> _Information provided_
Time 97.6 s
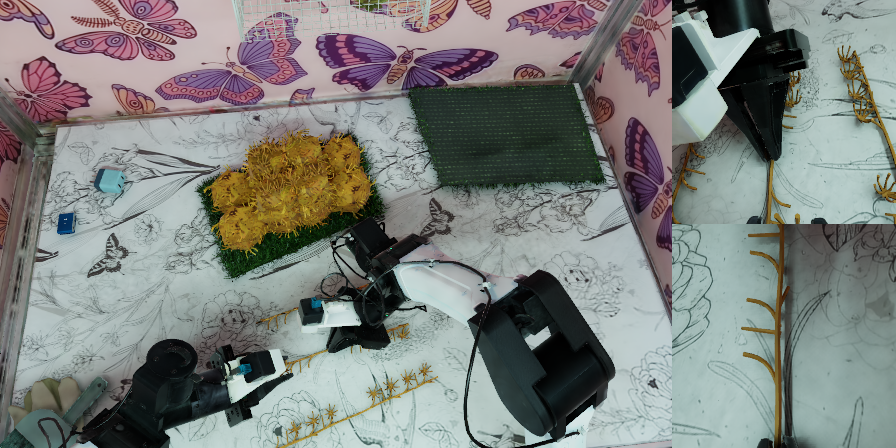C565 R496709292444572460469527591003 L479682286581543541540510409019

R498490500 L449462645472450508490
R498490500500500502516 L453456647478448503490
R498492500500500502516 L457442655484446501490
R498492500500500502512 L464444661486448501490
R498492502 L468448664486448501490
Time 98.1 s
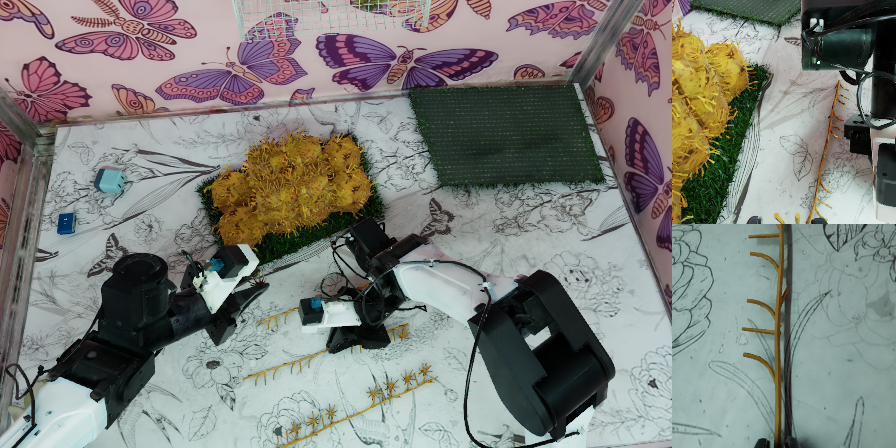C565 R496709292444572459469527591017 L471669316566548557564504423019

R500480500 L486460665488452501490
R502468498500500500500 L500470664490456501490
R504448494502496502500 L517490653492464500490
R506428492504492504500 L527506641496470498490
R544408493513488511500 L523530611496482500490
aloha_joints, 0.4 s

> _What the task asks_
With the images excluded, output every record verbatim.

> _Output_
Time 97.6 s
C565 R496709292444572460469527591003 L479682286581543541540510409019

R498490500 L449462645472450508490
R498490500500500502516 L453456647478448503490
R498492500500500502516 L457442655484446501490
R498492500500500502512 L464444661486448501490
R498492502 L468448664486448501490
Time 98.1 s
C565 R496709292444572459469527591017 L471669316566548557564504423019

R500480500 L486460665488452501490
R502468498500500500500 L500470664490456501490
R504448494502496502500 L517490653492464500490
R506428492504492504500 L527506641496470498490
R544408493513488511500 L523530611496482500490
aloha_joints, 0.4 s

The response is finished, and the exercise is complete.